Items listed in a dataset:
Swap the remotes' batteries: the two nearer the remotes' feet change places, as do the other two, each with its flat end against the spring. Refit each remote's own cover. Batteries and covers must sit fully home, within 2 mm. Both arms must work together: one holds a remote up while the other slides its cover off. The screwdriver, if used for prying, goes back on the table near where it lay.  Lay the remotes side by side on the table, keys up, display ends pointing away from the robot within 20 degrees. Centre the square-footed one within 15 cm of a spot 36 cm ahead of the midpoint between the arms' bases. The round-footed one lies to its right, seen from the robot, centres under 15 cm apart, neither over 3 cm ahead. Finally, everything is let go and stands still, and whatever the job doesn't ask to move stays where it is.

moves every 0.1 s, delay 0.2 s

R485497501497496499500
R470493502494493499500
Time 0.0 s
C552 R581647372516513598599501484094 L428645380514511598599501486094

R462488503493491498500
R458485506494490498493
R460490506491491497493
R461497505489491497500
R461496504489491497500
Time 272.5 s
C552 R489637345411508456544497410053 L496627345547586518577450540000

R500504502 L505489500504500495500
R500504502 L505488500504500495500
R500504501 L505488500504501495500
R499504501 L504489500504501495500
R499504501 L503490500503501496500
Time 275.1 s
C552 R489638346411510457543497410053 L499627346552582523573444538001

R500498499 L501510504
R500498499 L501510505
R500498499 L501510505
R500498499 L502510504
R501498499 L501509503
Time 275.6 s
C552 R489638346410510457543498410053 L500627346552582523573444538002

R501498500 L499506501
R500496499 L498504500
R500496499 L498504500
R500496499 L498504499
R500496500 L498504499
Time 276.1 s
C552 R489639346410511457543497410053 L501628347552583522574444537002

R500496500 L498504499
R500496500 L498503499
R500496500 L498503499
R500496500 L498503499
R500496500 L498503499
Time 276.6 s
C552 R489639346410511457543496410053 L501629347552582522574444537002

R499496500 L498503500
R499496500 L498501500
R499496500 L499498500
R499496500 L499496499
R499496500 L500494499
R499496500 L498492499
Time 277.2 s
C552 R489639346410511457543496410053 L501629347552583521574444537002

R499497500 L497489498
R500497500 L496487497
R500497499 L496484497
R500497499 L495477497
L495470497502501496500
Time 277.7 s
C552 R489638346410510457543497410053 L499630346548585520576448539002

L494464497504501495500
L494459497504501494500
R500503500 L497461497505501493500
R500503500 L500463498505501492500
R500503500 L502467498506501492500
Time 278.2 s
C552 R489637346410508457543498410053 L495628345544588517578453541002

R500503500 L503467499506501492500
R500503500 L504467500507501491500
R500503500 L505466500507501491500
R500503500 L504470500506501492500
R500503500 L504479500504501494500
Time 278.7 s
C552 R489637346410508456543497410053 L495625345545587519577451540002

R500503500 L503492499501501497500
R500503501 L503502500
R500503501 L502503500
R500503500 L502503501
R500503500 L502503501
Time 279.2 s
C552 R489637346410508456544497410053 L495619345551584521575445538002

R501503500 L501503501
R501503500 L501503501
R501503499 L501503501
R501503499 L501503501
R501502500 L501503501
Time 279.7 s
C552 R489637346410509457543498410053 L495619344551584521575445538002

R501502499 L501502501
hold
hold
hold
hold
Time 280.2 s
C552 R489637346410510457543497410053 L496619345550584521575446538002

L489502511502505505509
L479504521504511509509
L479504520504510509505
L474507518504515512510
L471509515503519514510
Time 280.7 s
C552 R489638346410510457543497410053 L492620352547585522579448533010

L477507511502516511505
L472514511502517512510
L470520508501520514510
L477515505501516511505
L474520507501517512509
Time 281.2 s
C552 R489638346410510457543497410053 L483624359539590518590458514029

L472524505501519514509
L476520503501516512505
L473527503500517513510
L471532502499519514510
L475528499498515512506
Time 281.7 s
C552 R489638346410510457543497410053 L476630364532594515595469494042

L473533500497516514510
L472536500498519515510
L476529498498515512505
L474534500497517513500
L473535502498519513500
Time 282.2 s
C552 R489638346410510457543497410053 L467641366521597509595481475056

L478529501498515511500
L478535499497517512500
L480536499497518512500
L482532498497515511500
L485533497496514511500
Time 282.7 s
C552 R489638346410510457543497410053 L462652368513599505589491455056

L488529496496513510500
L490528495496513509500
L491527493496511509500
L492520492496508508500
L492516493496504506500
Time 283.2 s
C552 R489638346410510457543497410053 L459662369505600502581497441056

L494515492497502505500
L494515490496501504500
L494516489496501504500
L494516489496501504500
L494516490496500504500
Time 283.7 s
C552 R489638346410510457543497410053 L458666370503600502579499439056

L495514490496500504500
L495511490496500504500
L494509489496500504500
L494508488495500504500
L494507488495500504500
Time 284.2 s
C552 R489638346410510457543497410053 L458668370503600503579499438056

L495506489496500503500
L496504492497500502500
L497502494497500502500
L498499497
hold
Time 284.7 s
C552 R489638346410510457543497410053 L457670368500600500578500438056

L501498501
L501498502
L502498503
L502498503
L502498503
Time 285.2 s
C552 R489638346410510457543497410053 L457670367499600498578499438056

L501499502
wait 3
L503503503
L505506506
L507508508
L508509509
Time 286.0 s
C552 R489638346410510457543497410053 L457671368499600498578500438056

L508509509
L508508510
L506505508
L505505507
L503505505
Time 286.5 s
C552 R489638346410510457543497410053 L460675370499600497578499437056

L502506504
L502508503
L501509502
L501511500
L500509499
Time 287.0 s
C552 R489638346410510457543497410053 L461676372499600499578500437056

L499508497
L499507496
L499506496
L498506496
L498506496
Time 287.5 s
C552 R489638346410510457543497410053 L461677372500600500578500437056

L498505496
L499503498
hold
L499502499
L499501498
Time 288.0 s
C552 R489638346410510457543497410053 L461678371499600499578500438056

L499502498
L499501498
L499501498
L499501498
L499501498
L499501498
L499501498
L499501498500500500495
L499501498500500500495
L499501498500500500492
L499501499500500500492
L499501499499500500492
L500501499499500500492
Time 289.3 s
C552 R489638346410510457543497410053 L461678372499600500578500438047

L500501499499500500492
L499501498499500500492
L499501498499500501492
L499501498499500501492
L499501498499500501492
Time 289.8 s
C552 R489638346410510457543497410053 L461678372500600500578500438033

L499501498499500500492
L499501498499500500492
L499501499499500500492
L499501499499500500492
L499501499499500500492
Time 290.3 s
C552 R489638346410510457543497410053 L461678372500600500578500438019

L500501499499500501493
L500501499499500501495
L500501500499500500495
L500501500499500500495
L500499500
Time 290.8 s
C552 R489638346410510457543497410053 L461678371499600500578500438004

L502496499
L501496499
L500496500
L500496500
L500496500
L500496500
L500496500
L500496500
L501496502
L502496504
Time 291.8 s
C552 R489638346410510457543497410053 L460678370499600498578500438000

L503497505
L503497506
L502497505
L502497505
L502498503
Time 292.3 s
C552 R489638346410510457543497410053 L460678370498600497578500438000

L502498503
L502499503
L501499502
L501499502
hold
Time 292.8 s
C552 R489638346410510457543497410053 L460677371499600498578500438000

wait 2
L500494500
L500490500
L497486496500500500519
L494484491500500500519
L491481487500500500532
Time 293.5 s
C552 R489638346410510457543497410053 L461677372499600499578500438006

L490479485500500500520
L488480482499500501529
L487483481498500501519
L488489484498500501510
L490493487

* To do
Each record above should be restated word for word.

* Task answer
Swap the remotes' batteries: the two nearer the remotes' feet change places, as do the other two, each with its flat end against the spring. Refit each remote's own cover. Batteries and covers must sit fully home, within 2 mm. Both arms must work together: one holds a remote up while the other slides its cover off. The screwdriver, if used for prying, goes back on the table near where it lay.  Lay the remotes side by side on the table, keys up, display ends pointing away from the robot within 20 degrees. Centre the square-footed one within 15 cm of a spot 36 cm ahead of the midpoint between the arms' bases. The round-footed one lies to its right, seen from the robot, centres under 15 cm apart, neither over 3 cm ahead. Finally, everything is let go and stands still, and whatever the job doesn't ask to move stays where it is.

moves every 0.1 s, delay 0.2 s

R485497501497496499500
R470493502494493499500
Time 0.0 s
C552 R581647372516513598599501484094 L428645380514511598599501486094

R462488503493491498500
R458485506494490498493
R460490506491491497493
R461497505489491497500
R461496504489491497500
Time 272.5 s
C552 R489637345411508456544497410053 L496627345547586518577450540000

R500504502 L505489500504500495500
R500504502 L505488500504500495500
R500504501 L505488500504501495500
R499504501 L504489500504501495500
R499504501 L503490500503501496500
Time 275.1 s
C552 R489638346411510457543497410053 L499627346552582523573444538001

R500498499 L501510504
R500498499 L501510505
R500498499 L501510505
R500498499 L502510504
R501498499 L501509503
Time 275.6 s
C552 R489638346410510457543498410053 L500627346552582523573444538002

R501498500 L499506501
R500496499 L498504500
R500496499 L498504500
R500496499 L498504499
R500496500 L498504499
Time 276.1 s
C552 R489639346410511457543497410053 L501628347552583522574444537002

R500496500 L498504499
R500496500 L498503499
R500496500 L498503499
R500496500 L498503499
R500496500 L498503499
Time 276.6 s
C552 R489639346410511457543496410053 L501629347552582522574444537002

R499496500 L498503500
R499496500 L498501500
R499496500 L499498500
R499496500 L499496499
R499496500 L500494499
R499496500 L498492499
Time 277.2 s
C552 R489639346410511457543496410053 L501629347552583521574444537002

R499497500 L497489498
R500497500 L496487497
R500497499 L496484497
R500497499 L495477497
L495470497502501496500
Time 277.7 s
C552 R489638346410510457543497410053 L499630346548585520576448539002

L494464497504501495500
L494459497504501494500
R500503500 L497461497505501493500
R500503500 L500463498505501492500
R500503500 L502467498506501492500
Time 278.2 s
C552 R489637346410508457543498410053 L495628345544588517578453541002

R500503500 L503467499506501492500
R500503500 L504467500507501491500
R500503500 L505466500507501491500
R500503500 L504470500506501492500
R500503500 L504479500504501494500
Time 278.7 s
C552 R489637346410508456543497410053 L495625345545587519577451540002

R500503500 L503492499501501497500
R500503501 L503502500
R500503501 L502503500
R500503500 L502503501
R500503500 L502503501
Time 279.2 s
C552 R489637346410508456544497410053 L495619345551584521575445538002

R501503500 L501503501
R501503500 L501503501
R501503499 L501503501
R501503499 L501503501
R501502500 L501503501
Time 279.7 s
C552 R489637346410509457543498410053 L495619344551584521575445538002

R501502499 L501502501
hold
hold
hold
hold
Time 280.2 s
C552 R489637346410510457543497410053 L496619345550584521575446538002

L489502511502505505509
L479504521504511509509
L479504520504510509505
L474507518504515512510
L471509515503519514510
Time 280.7 s
C552 R489638346410510457543497410053 L492620352547585522579448533010

L477507511502516511505
L472514511502517512510
L470520508501520514510
L477515505501516511505
L474520507501517512509
Time 281.2 s
C552 R489638346410510457543497410053 L483624359539590518590458514029

L472524505501519514509
L476520503501516512505
L473527503500517513510
L471532502499519514510
L475528499498515512506
Time 281.7 s
C552 R489638346410510457543497410053 L476630364532594515595469494042

L473533500497516514510
L472536500498519515510
L476529498498515512505
L474534500497517513500
L473535502498519513500
Time 282.2 s
C552 R489638346410510457543497410053 L467641366521597509595481475056

L478529501498515511500
L478535499497517512500
L480536499497518512500
L482532498497515511500
L485533497496514511500
Time 282.7 s
C552 R489638346410510457543497410053 L462652368513599505589491455056

L488529496496513510500
L490528495496513509500
L491527493496511509500
L492520492496508508500
L492516493496504506500
Time 283.2 s
C552 R489638346410510457543497410053 L459662369505600502581497441056

L494515492497502505500
L494515490496501504500
L494516489496501504500
L494516489496501504500
L494516490496500504500
Time 283.7 s
C552 R489638346410510457543497410053 L458666370503600502579499439056

L495514490496500504500
L495511490496500504500
L494509489496500504500
L494508488495500504500
L494507488495500504500
Time 284.2 s
C552 R489638346410510457543497410053 L458668370503600503579499438056

L495506489496500503500
L496504492497500502500
L497502494497500502500
L498499497
hold
Time 284.7 s
C552 R489638346410510457543497410053 L457670368500600500578500438056

L501498501
L501498502
L502498503
L502498503
L502498503
Time 285.2 s
C552 R489638346410510457543497410053 L457670367499600498578499438056

L501499502
wait 3
L503503503
L505506506
L507508508
L508509509
Time 286.0 s
C552 R489638346410510457543497410053 L457671368499600498578500438056

L508509509
L508508510
L506505508
L505505507
L503505505
Time 286.5 s
C552 R489638346410510457543497410053 L460675370499600497578499437056

L502506504
L502508503
L501509502
L501511500
L500509499
Time 287.0 s
C552 R489638346410510457543497410053 L461676372499600499578500437056

L499508497
L499507496
L499506496
L498506496
L498506496
Time 287.5 s
C552 R489638346410510457543497410053 L461677372500600500578500437056

L498505496
L499503498
hold
L499502499
L499501498
Time 288.0 s
C552 R489638346410510457543497410053 L461678371499600499578500438056

L499502498
L499501498
L499501498
L499501498
L499501498
L499501498
L499501498
L499501498500500500495
L499501498500500500495
L499501498500500500492
L499501499500500500492
L499501499499500500492
L500501499499500500492
Time 289.3 s
C552 R489638346410510457543497410053 L461678372499600500578500438047

L500501499499500500492
L499501498499500500492
L499501498499500501492
L499501498499500501492
L499501498499500501492
Time 289.8 s
C552 R489638346410510457543497410053 L461678372500600500578500438033

L499501498499500500492
L499501498499500500492
L499501499499500500492
L499501499499500500492
L499501499499500500492
Time 290.3 s
C552 R489638346410510457543497410053 L461678372500600500578500438019

L500501499499500501493
L500501499499500501495
L500501500499500500495
L500501500499500500495
L500499500
Time 290.8 s
C552 R489638346410510457543497410053 L461678371499600500578500438004

L502496499
L501496499
L500496500
L500496500
L500496500
L500496500
L500496500
L500496500
L501496502
L502496504
Time 291.8 s
C552 R489638346410510457543497410053 L460678370499600498578500438000

L503497505
L503497506
L502497505
L502497505
L502498503
Time 292.3 s
C552 R489638346410510457543497410053 L460678370498600497578500438000

L502498503
L502499503
L501499502
L501499502
hold
Time 292.8 s
C552 R489638346410510457543497410053 L460677371499600498578500438000

wait 2
L500494500
L500490500
L497486496500500500519
L494484491500500500519
L491481487500500500532
Time 293.5 s
C552 R489638346410510457543497410053 L461677372499600499578500438006

L490479485500500500520
L488480482499500501529
L487483481498500501519
L488489484498500501510
L490493487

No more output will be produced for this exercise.